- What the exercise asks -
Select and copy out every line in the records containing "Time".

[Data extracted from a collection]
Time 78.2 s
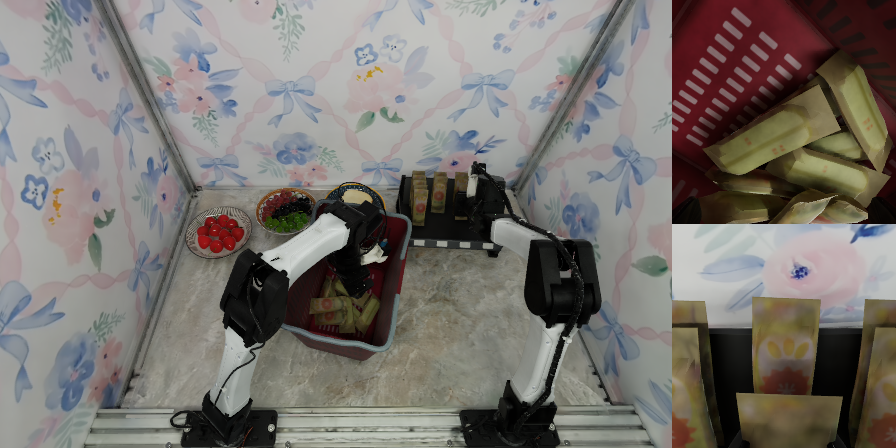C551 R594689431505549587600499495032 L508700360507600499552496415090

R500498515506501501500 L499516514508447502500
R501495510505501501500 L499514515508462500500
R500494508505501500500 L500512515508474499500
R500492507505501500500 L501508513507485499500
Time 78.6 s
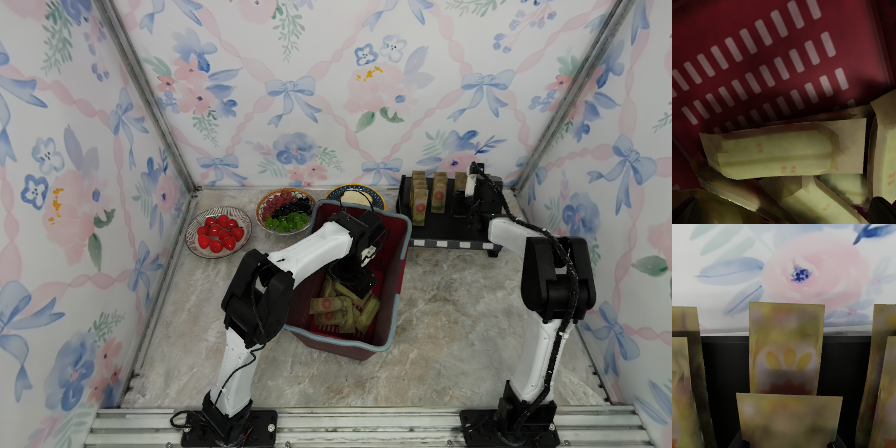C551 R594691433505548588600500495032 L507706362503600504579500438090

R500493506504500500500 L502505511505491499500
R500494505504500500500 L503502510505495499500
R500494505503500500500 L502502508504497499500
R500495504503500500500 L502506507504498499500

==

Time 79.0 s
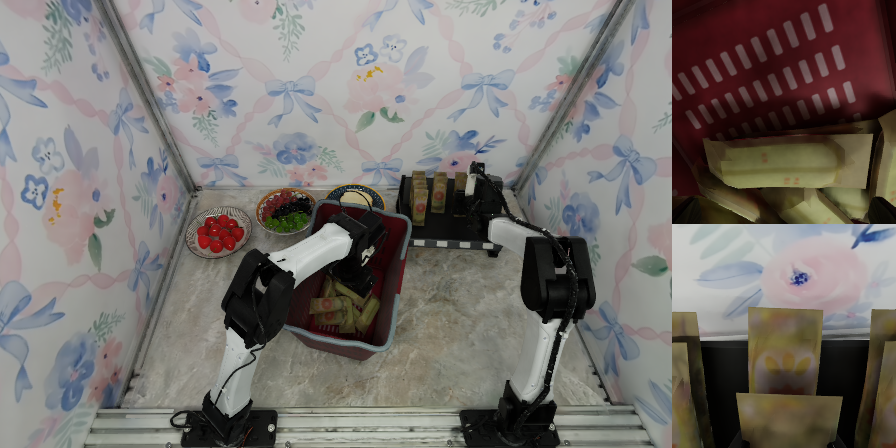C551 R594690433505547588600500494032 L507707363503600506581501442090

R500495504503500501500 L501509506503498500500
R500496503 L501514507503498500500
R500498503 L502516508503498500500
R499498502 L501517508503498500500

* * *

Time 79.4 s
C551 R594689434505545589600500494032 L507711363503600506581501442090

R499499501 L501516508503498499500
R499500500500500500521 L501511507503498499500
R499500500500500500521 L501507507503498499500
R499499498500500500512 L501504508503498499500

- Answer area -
Time 78.2 s
Time 78.6 s
Time 79.0 s
Time 79.4 s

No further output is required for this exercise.